In glibc, there are two places use FRAC_SUB and occurs the overlap.
The first is _FP_DIV_MEAT_N_loop in op-common.h, it uses the source
_FP_DIV_MEAT_N_loop_u as the destination. This macro only be used
when N is one(_FP_DIV_MEAT_1_loop) and then the _FP_FRAC_SUB_##wc
extend to _FP_FRAC_SUB_1 in this macro. so it also work because
_FP_FRAC_SUB_1 has no overlap problem in its implementation.
The second places is _FP_DIV_MEAT_4_udiv, the original value of X##_f[0]
is overwritten before the calculatation.

In FRAC_SUB_1 and FRAC_SUB_2, there don't refer the source after
destination have been set, so they have no problem.
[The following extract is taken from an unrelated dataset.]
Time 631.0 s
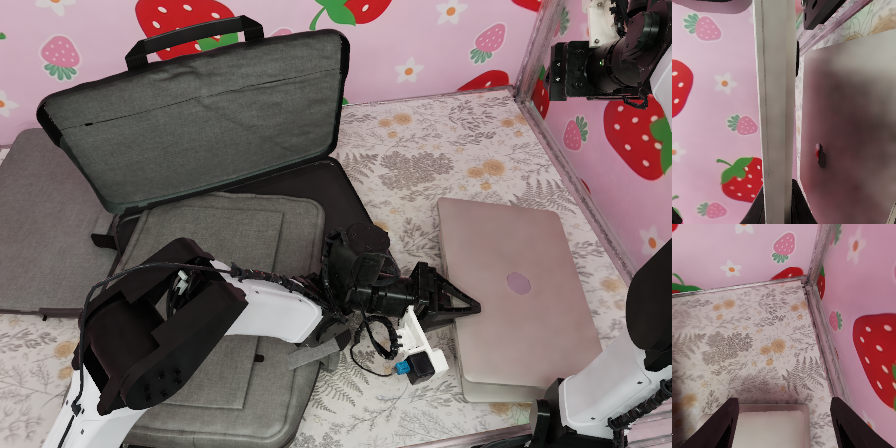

After this modification, we can pass the soft floating testing of glibc
testsuites on RV32.

        * soft-fp/op-4.h (_FP_FRAC_SUB_3, _FP_FRAC_SUB_4): Use temporary
        variable to avoid overlap arguments.
---
 ChangeLog      |  5 +++++
 soft-fp/op-4.h | 63 ++++++++++++++++++++++++++++++++--------------------------
 2 files changed, 40 insertions(+), 28 deletions(-)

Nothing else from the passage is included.